Знаменитая финальная пауза этой сцены возникала из неожиданного для царя контрдействия Юродивого, из неотразимой силы тех страшных ударов, которые он ему наносит.
"Николку маленькие дети обижают... Вели их зарезать, как зарезал ты маленького царевича". "...Нельзя молиться за царя Ирода..." Эти реплики насыщали паузу Качалова -- Бориса огромным трагическим содержанием. По линии же развития роли они органически подводили Качалова к следующей сцене (с Басмановым), в которой "смятение народа" уже осознается Борисом как реальный факт, еще более грозный, чем военные успехи Самозванца.

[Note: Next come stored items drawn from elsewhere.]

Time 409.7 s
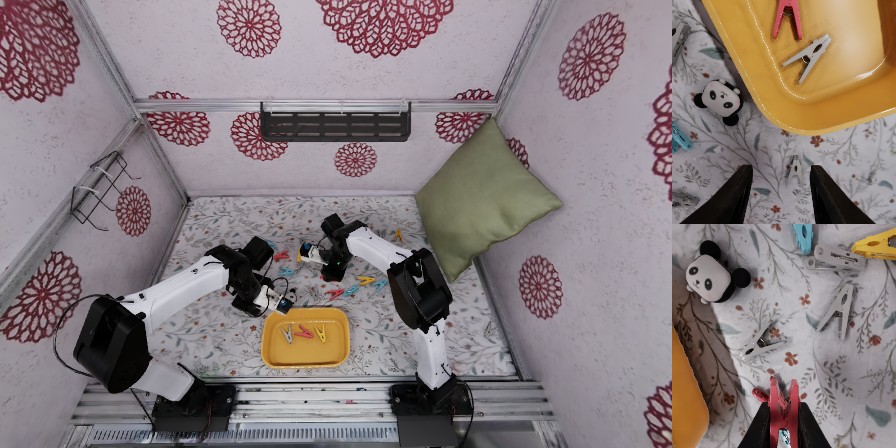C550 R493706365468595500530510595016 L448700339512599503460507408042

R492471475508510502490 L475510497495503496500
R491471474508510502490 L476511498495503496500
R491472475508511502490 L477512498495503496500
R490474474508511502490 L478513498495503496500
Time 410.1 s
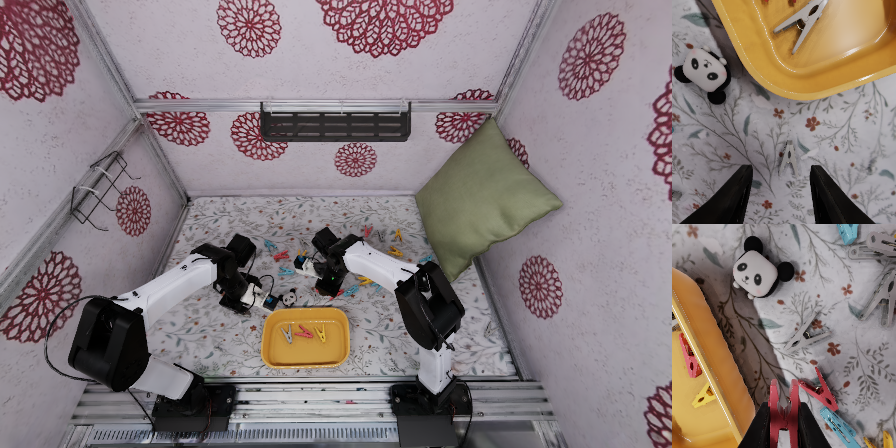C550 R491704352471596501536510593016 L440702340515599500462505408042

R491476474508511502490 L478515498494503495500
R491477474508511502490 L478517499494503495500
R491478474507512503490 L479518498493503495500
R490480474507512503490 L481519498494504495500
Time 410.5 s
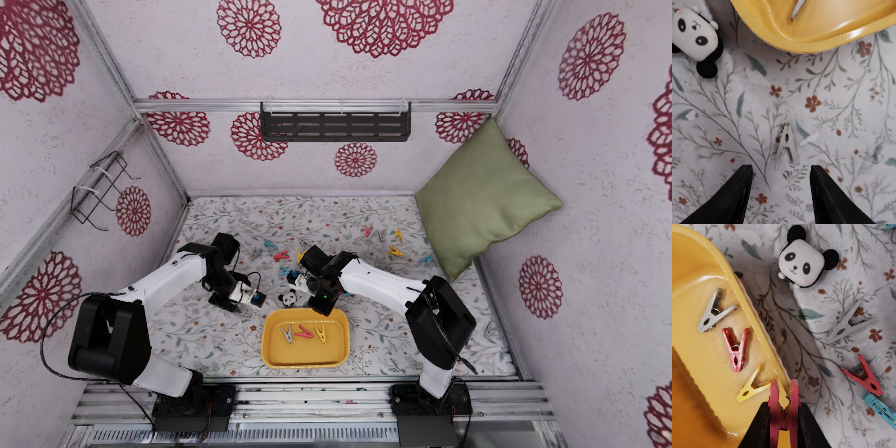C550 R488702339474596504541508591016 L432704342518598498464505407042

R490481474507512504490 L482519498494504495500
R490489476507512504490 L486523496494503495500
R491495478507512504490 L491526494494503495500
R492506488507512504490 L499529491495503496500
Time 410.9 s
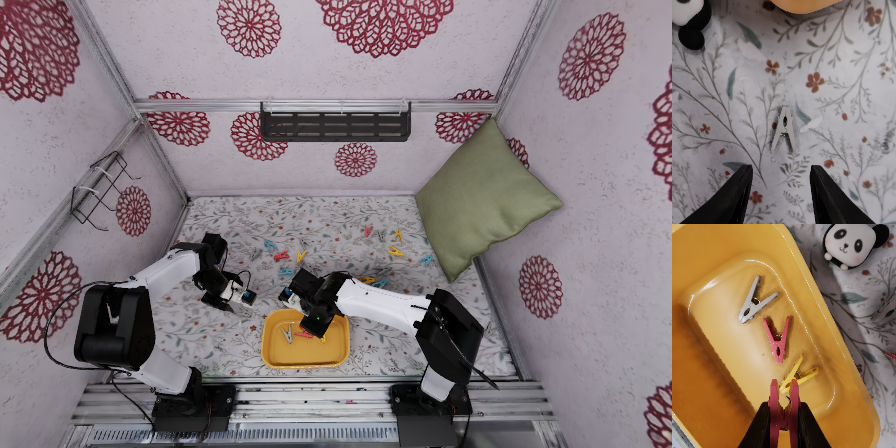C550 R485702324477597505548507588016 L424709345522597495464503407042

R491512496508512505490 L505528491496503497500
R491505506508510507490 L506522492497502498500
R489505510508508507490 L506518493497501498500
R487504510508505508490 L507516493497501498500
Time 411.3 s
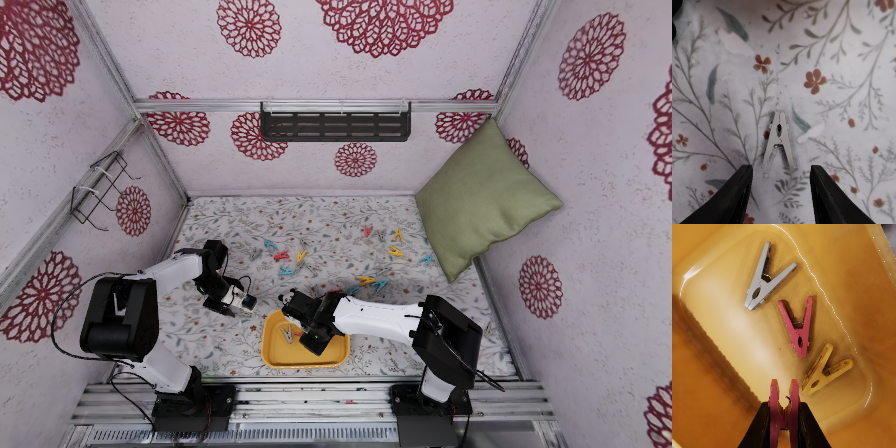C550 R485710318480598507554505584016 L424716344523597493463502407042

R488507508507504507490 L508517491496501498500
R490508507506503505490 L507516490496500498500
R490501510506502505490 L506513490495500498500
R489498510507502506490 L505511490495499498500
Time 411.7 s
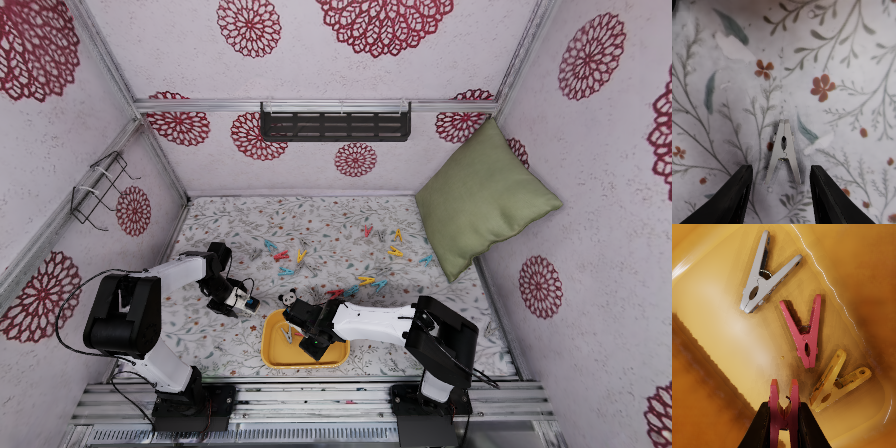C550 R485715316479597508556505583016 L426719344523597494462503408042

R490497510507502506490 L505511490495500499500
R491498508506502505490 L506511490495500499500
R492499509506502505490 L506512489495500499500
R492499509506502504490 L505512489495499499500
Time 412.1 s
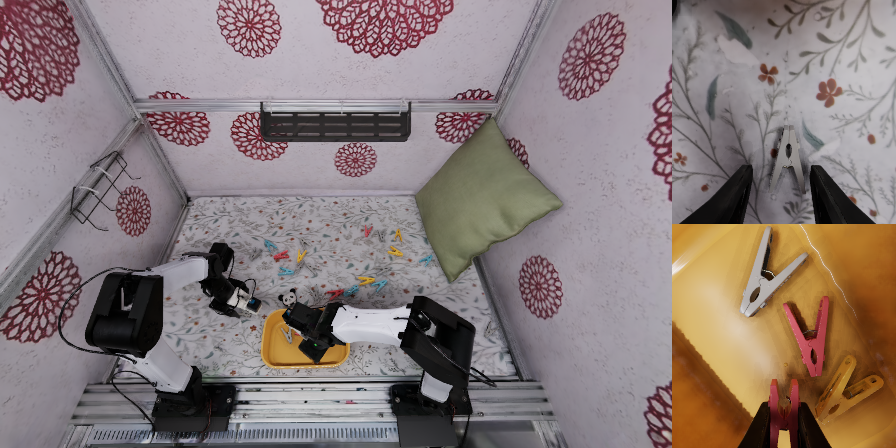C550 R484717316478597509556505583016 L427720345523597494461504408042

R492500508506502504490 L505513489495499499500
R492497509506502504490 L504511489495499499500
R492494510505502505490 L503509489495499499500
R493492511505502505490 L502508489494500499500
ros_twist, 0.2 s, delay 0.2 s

Наивысшим достижением Качалова в "Борисе Годунове" была предсмертная сцена Бориса. К ней он подходил с особенным волнением, ею особенно дорожил. Другие картины он обычно готов был проходить во время репетиции по нескольку раз, эту же повторял редко. И не потому, что это было для него физически трудно (последний монолог Бориса огромный, он состоит из 81 стиха), но потому, что каждый раз он уже играл эту сцену во всю силу наполняющих ее трагических переживаний,-- как на спектакле, а не как на репетиции. В сущности, мы не видели процесса ее создания, казалось, что она возникла сразу, что Качалов принес в театр уже не замысел, а изумительное воплощение, которое он только проверял и совершенствовал в дальнейшей репетиционной работе.